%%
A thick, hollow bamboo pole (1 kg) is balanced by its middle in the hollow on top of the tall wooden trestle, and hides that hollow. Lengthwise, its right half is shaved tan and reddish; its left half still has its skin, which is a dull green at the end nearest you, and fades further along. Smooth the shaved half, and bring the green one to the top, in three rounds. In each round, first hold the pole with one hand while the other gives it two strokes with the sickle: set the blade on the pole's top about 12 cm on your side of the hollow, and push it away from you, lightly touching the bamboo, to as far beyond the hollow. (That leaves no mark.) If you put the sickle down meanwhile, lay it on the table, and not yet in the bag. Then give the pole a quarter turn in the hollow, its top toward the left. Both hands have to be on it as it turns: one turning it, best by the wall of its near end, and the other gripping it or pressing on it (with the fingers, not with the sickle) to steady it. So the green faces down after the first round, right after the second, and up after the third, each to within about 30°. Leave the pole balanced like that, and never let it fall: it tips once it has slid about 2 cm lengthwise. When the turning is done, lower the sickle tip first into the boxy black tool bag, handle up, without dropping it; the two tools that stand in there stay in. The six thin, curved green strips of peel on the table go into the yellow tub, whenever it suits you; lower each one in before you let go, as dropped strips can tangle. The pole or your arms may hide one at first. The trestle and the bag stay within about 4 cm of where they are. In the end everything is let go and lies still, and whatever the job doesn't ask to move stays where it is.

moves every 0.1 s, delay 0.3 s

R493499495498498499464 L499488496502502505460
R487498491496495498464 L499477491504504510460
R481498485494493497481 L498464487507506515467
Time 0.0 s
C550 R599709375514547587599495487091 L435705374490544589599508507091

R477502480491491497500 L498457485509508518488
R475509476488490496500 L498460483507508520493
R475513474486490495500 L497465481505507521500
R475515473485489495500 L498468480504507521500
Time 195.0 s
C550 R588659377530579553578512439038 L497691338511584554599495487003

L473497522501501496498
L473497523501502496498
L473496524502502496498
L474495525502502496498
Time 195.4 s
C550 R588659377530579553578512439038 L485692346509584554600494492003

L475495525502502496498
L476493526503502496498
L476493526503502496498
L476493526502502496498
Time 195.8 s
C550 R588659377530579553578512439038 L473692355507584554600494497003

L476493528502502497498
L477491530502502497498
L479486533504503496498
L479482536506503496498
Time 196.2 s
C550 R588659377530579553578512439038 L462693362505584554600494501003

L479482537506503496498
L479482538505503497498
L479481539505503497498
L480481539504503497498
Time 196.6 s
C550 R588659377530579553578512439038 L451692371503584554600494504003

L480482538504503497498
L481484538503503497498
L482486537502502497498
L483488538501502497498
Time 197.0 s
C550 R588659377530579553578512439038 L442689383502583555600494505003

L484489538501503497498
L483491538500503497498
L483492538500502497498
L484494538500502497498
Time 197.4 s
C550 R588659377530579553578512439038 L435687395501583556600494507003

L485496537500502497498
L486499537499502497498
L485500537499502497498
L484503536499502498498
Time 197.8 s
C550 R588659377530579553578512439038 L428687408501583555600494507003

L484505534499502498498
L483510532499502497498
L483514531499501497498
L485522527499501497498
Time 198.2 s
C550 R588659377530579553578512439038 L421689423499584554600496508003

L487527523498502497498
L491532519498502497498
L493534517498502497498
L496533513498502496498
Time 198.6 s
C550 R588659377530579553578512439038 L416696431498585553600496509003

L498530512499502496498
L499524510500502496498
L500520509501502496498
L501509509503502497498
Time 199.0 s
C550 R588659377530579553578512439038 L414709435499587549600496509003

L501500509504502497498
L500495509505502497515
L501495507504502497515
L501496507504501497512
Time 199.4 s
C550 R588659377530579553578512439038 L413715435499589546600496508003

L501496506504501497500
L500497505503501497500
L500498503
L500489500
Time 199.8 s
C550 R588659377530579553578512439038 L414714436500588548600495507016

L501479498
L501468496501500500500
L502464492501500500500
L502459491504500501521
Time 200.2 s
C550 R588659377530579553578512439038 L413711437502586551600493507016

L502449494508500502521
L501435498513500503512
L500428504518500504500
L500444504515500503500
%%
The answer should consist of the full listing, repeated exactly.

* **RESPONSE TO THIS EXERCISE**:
A thick, hollow bamboo pole (1 kg) is balanced by its middle in the hollow on top of the tall wooden trestle, and hides that hollow. Lengthwise, its right half is shaved tan and reddish; its left half still has its skin, which is a dull green at the end nearest you, and fades further along. Smooth the shaved half, and bring the green one to the top, in three rounds. In each round, first hold the pole with one hand while the other gives it two strokes with the sickle: set the blade on the pole's top about 12 cm on your side of the hollow, and push it away from you, lightly touching the bamboo, to as far beyond the hollow. (That leaves no mark.) If you put the sickle down meanwhile, lay it on the table, and not yet in the bag. Then give the pole a quarter turn in the hollow, its top toward the left. Both hands have to be on it as it turns: one turning it, best by the wall of its near end, and the other gripping it or pressing on it (with the fingers, not with the sickle) to steady it. So the green faces down after the first round, right after the second, and up after the third, each to within about 30°. Leave the pole balanced like that, and never let it fall: it tips once it has slid about 2 cm lengthwise. When the turning is done, lower the sickle tip first into the boxy black tool bag, handle up, without dropping it; the two tools that stand in there stay in. The six thin, curved green strips of peel on the table go into the yellow tub, whenever it suits you; lower each one in before you let go, as dropped strips can tangle. The pole or your arms may hide one at first. The trestle and the bag stay within about 4 cm of where they are. In the end everything is let go and lies still, and whatever the job doesn't ask to move stays where it is.

moves every 0.1 s, delay 0.3 s

R493499495498498499464 L499488496502502505460
R487498491496495498464 L499477491504504510460
R481498485494493497481 L498464487507506515467
Time 0.0 s
C550 R599709375514547587599495487091 L435705374490544589599508507091

R477502480491491497500 L498457485509508518488
R475509476488490496500 L498460483507508520493
R475513474486490495500 L497465481505507521500
R475515473485489495500 L498468480504507521500
Time 195.0 s
C550 R588659377530579553578512439038 L497691338511584554599495487003

L473497522501501496498
L473497523501502496498
L473496524502502496498
L474495525502502496498
Time 195.4 s
C550 R588659377530579553578512439038 L485692346509584554600494492003

L475495525502502496498
L476493526503502496498
L476493526503502496498
L476493526502502496498
Time 195.8 s
C550 R588659377530579553578512439038 L473692355507584554600494497003

L476493528502502497498
L477491530502502497498
L479486533504503496498
L479482536506503496498
Time 196.2 s
C550 R588659377530579553578512439038 L462693362505584554600494501003

L479482537506503496498
L479482538505503497498
L479481539505503497498
L480481539504503497498
Time 196.6 s
C550 R588659377530579553578512439038 L451692371503584554600494504003

L480482538504503497498
L481484538503503497498
L482486537502502497498
L483488538501502497498
Time 197.0 s
C550 R588659377530579553578512439038 L442689383502583555600494505003

L484489538501503497498
L483491538500503497498
L483492538500502497498
L484494538500502497498
Time 197.4 s
C550 R588659377530579553578512439038 L435687395501583556600494507003

L485496537500502497498
L486499537499502497498
L485500537499502497498
L484503536499502498498
Time 197.8 s
C550 R588659377530579553578512439038 L428687408501583555600494507003

L484505534499502498498
L483510532499502497498
L483514531499501497498
L485522527499501497498
Time 198.2 s
C550 R588659377530579553578512439038 L421689423499584554600496508003

L487527523498502497498
L491532519498502497498
L493534517498502497498
L496533513498502496498
Time 198.6 s
C550 R588659377530579553578512439038 L416696431498585553600496509003

L498530512499502496498
L499524510500502496498
L500520509501502496498
L501509509503502497498
Time 199.0 s
C550 R588659377530579553578512439038 L414709435499587549600496509003

L501500509504502497498
L500495509505502497515
L501495507504502497515
L501496507504501497512
Time 199.4 s
C550 R588659377530579553578512439038 L413715435499589546600496508003

L501496506504501497500
L500497505503501497500
L500498503
L500489500
Time 199.8 s
C550 R588659377530579553578512439038 L414714436500588548600495507016

L501479498
L501468496501500500500
L502464492501500500500
L502459491504500501521
Time 200.2 s
C550 R588659377530579553578512439038 L413711437502586551600493507016

L502449494508500502521
L501435498513500503512
L500428504518500504500
L500444504515500503500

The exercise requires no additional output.